Entertainment

Daniel Clowes is Reworking His Next Book After Trump's Victory

"Am I going to have to deal with like, Trump just bombed Rhode Island? I'll have to somehow get that in there."

Daniel Clowes

Daniel Clowes’s comics often feature intimate depictions of difficult men. Now, the most powerful — and difficult — man in the world has thrown a wrench in Clowes’s plans.

“I was actually all last year pretty much working on writing a long series of stories that would be a big graphic novel,” the Eisner Award-winning author and artist tells Inverse. “But it was completely written with the idea of when Hillary Clinton is president, and how that would feel. And then when Trump won, I was like, I’ve got to rethink this whole thing. Because I know that’s going to be in my head all day, every day, and that’s going to infect what I’m writing and doing. So I’ve got to think ahead and have a comic that could react to that.”

None of Clowes’s comics are expressly political, but his works are often grounded in social criticism and always carry a specific worldview. His new film, Wilson, based on his 2010 graphic novel of the same name, focuses on an unemployed middle-aged man with very strong opinions. The eponymous character is a lefty with the social grace of a cranky right-winger, equally likely to spout off about fighting oligarchs and the collapse of public morality. Ghost World features droll, troublemaking teenage girls who listen to punk rock and reject the traditional paths laid out for them. The Death-Ray mocks adult superhero fans, a comment on the sale of nostalgia and distractions sold to the public.

In that same vein, Clowes’s new project, which he has yet to name, takes on the spirit of a political outlook more than it advocates for any policy preference or candidate — though he’s not opposed to going in that direction, either.
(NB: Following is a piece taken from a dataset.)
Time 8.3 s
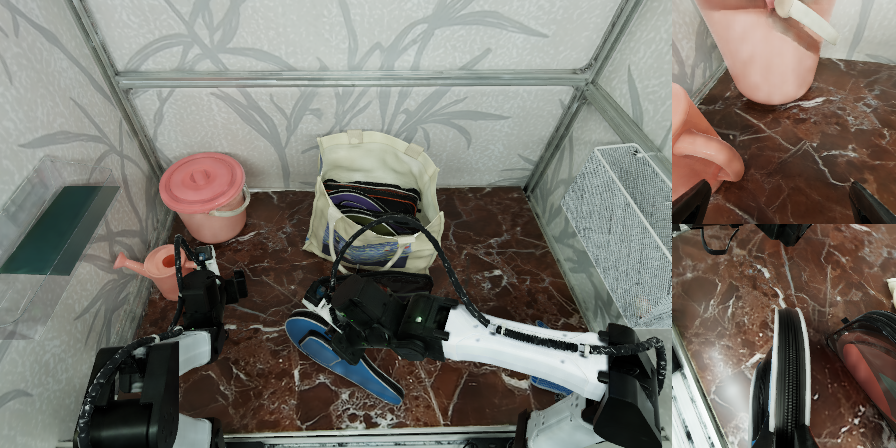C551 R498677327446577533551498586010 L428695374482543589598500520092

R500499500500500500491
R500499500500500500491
“It was actually set in the ‘60s, a very different time, but just with that feel in the world of this is how it’ll be. You can so imagine what it’d be like if Hillary was president: dysfunction and everything, but muddling along, and that was the feeling I was imagining,” Clowes says. “And now it’s none of that. And it’s the first time in my life that I felt like, if I had an idea that could create some kind of indelible idea of the new regime that would help people to bring it down, I would do that. I don’t know what that is, because I’m not really a political artist, but if that popped into my head, I would drop everything and do that.”

There’s no huge rush on his next book; he released Patience, a smash-hit sci-fi graphic novel, just last year, and he is now working on the script for its movie adaptation. So he has time to re-work the work-in-progress, which may need several re-imaginings as the Trump administration barrels forward.

“I’m not going to rewrite it as much as filter it, look through it and see how it responds,” he explains. “I know that I’ve got to think about in two years, when I’m drawing this 50th page, am I going to have to deal with like, Trump just bombed Rhode Island. And I’ve got to somehow get that in there.”

Wilson is in theaters on Friday, March 24.